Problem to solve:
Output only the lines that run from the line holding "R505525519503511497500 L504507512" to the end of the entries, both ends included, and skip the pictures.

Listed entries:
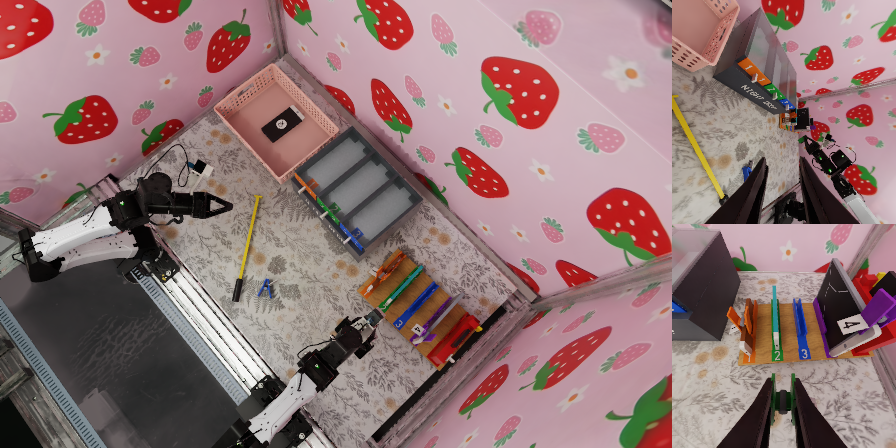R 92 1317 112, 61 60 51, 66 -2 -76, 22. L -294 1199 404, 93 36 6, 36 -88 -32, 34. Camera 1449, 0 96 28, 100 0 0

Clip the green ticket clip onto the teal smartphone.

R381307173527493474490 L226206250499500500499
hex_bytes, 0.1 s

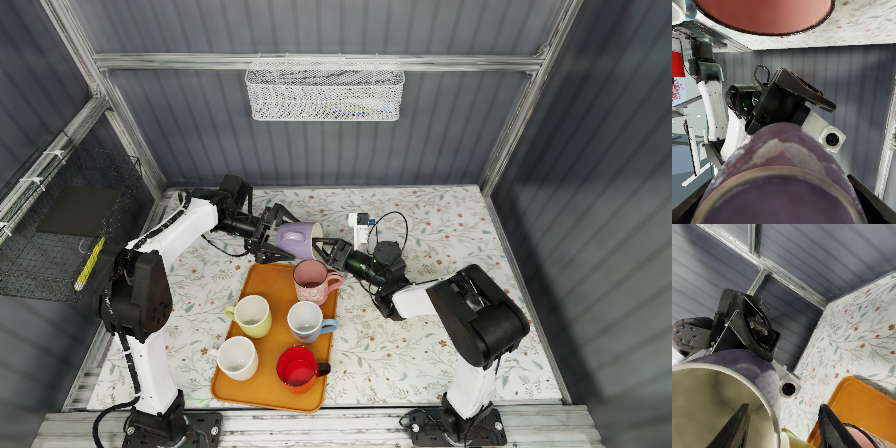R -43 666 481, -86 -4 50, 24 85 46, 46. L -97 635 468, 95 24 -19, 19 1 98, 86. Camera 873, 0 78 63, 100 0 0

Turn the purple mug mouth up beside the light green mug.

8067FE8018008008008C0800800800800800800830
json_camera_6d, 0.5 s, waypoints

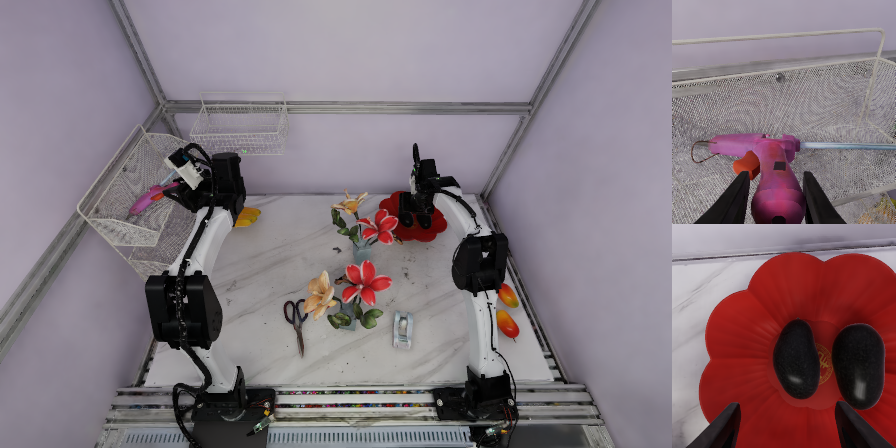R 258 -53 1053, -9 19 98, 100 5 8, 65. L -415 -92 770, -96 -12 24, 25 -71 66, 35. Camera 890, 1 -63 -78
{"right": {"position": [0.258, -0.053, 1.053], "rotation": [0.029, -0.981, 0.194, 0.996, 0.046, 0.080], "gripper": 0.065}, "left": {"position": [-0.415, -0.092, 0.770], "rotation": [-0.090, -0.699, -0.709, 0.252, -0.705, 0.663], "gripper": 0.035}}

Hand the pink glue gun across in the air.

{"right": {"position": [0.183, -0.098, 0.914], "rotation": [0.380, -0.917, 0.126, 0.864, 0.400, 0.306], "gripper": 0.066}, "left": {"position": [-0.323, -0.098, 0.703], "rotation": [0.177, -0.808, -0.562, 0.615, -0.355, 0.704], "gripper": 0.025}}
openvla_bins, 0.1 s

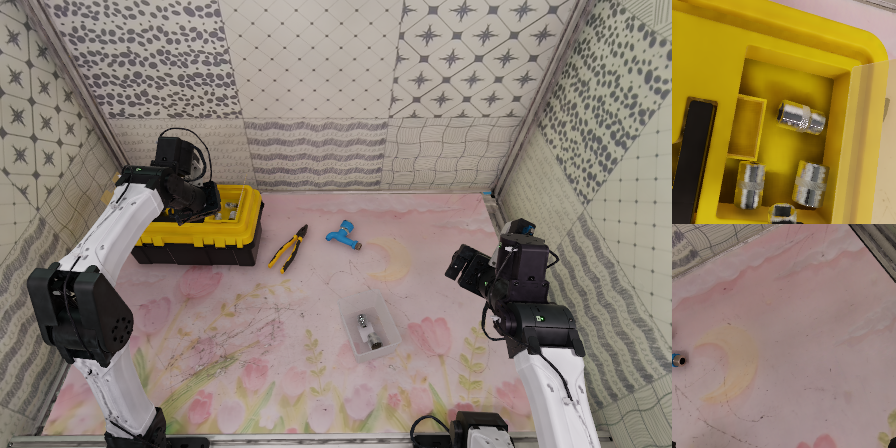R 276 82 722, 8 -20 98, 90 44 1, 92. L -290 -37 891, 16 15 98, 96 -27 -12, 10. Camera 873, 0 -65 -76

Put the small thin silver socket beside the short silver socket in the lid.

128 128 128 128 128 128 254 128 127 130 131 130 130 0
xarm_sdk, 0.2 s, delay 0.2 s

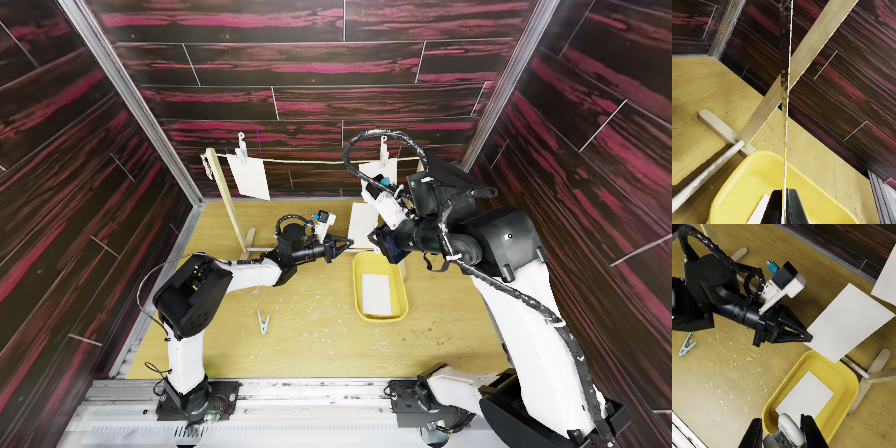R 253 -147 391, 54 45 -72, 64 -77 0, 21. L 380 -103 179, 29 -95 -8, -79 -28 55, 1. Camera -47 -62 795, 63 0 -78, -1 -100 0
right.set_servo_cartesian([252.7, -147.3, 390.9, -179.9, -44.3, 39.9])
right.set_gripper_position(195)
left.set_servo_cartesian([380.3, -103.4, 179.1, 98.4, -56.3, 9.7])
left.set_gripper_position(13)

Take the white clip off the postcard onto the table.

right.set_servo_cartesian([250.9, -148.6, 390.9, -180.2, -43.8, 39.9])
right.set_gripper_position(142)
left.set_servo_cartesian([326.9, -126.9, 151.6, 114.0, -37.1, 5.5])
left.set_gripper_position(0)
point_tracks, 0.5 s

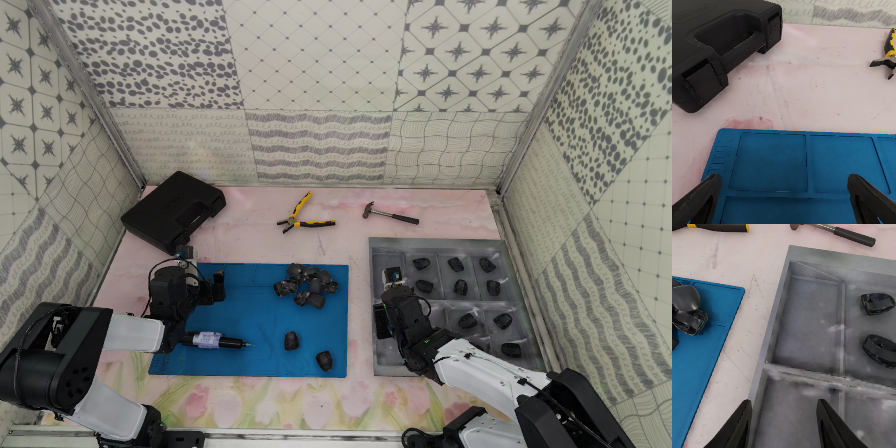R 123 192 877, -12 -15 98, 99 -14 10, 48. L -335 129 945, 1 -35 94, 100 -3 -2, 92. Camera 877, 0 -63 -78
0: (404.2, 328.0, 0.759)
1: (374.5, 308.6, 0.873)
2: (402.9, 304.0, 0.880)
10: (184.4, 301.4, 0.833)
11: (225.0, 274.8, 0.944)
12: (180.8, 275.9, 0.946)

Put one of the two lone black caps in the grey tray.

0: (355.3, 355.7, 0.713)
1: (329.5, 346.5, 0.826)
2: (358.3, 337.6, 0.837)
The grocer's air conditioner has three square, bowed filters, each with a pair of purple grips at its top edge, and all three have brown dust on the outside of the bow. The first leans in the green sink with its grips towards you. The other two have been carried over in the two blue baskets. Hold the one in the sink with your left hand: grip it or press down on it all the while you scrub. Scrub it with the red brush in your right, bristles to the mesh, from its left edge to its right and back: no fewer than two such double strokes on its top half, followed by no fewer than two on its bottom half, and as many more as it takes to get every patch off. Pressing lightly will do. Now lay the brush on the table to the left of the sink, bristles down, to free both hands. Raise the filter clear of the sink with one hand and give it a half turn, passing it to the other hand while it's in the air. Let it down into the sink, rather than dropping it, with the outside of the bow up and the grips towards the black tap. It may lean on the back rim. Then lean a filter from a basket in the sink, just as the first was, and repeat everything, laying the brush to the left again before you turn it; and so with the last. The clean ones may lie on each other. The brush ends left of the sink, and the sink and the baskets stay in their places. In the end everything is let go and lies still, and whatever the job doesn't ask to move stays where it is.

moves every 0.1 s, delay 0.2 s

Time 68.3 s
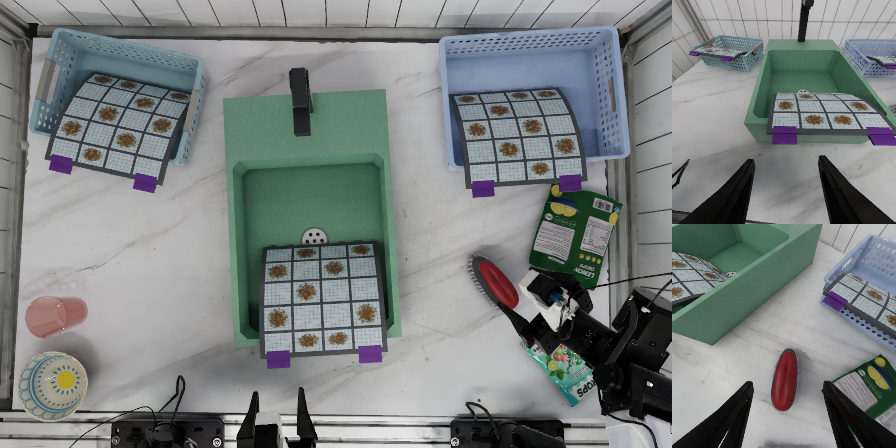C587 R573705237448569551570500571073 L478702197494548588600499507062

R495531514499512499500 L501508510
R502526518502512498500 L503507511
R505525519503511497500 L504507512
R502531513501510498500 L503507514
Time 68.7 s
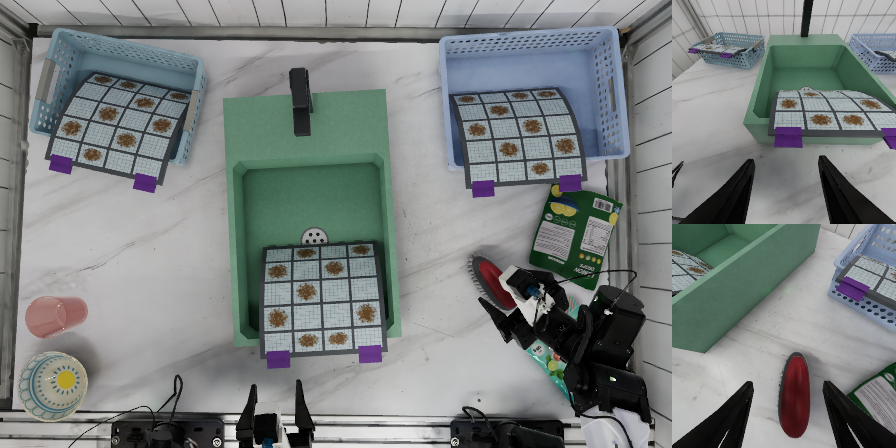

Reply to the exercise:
R505525519503511497500 L504507512
R502531513501510498500 L503507514
Time 68.7 s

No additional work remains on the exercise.